In testing a new drug, researchers found that 10% of all patients using it will have a mild side effect. A random sample of 14 patients using the drug is selected. Find the probability that:
(A) exactly two will have this mild side effect
(B) at least three will have this mild side effect.
Hmmmmmm.....not even sure....
No problem! Let's break it down step by step.
To solve these probabilities, we will use the binomial probability formula. The formula for finding the probability of exactly k successes in n trials is:
P(X = k) = (n choose k) * p^k * (1-p)^(n-k)
Where:
- P(X = k) is the probability of exactly k successes
- n is the total number of trials
- k is the number of successes
- p is the probability of success in a single trial
- (n choose k) is the binomial coefficient, which represents the number of ways to choose k successes from n trials
For part (A), we need to find the probability that exactly two patients from the sample of 14 will have the mild side effect.

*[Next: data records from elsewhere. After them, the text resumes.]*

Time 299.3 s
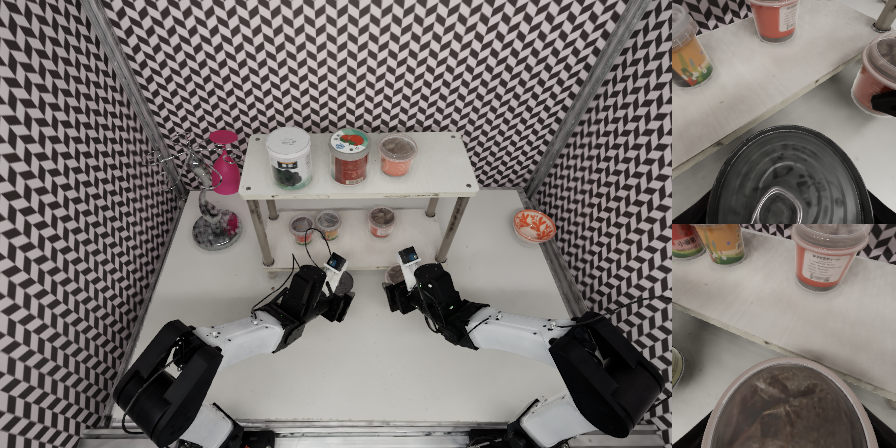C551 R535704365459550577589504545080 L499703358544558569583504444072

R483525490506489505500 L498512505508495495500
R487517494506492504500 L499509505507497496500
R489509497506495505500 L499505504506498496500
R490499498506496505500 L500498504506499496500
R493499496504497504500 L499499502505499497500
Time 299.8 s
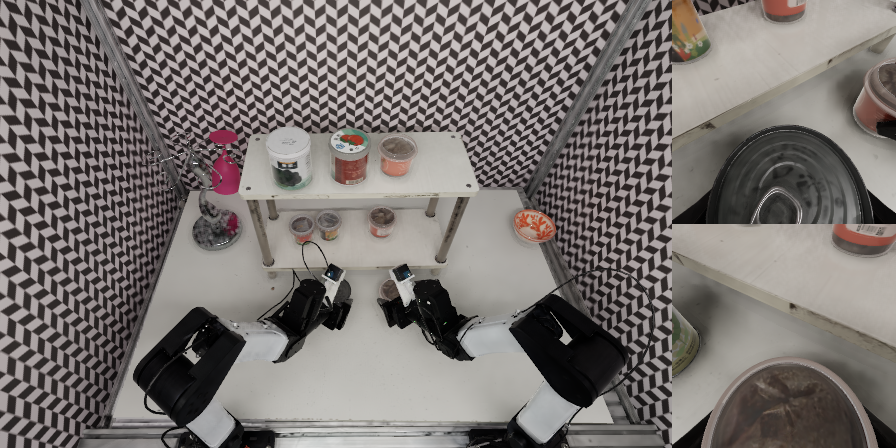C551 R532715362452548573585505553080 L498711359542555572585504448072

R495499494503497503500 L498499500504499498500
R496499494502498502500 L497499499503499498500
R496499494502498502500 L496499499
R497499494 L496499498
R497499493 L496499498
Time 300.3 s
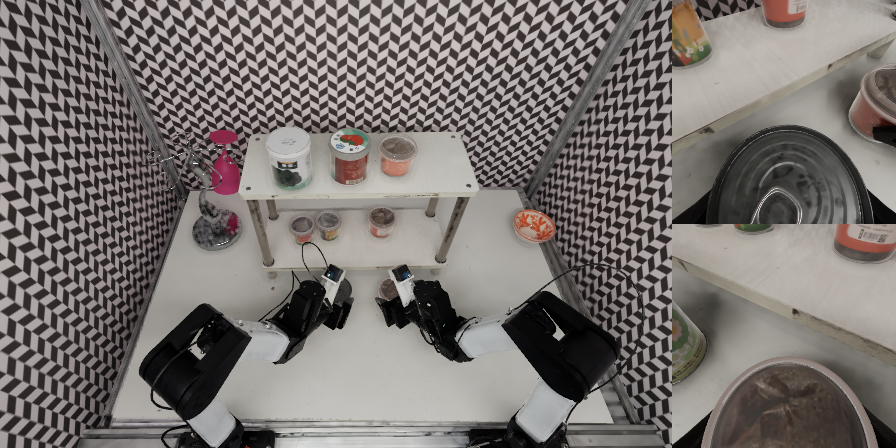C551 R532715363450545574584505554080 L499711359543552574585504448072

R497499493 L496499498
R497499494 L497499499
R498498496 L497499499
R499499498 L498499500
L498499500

Given that 10% of all patients using the drug will have this side effect, the probability of success in a single trial (p) is 0.10.
Let's substitute these values into the formula:
P(X = 2) = (14 choose 2) * 0.10^2 * (1-0.10)^(14-2)
Now we can calculate it step by step:
P(X = 2) = (14! / (2! * (14-2)!)) * 0.10^2 * (0.90)^12
P(X = 2) = (14 * 13 / (2 * 1)) * 0.01 * 0.282429536
P(X = 2) = 91 * 0.00282429536
P(X = 2) ≈ 0.2572
So, the probability that exactly two patients will have the mild side effect is approximately 0.2572.
Now let's move on to part (B), which asks for the probability of at least three patients having the mild side effect. To find this probability, we need to calculate the sum of probabilities for three or more patients having the side effect.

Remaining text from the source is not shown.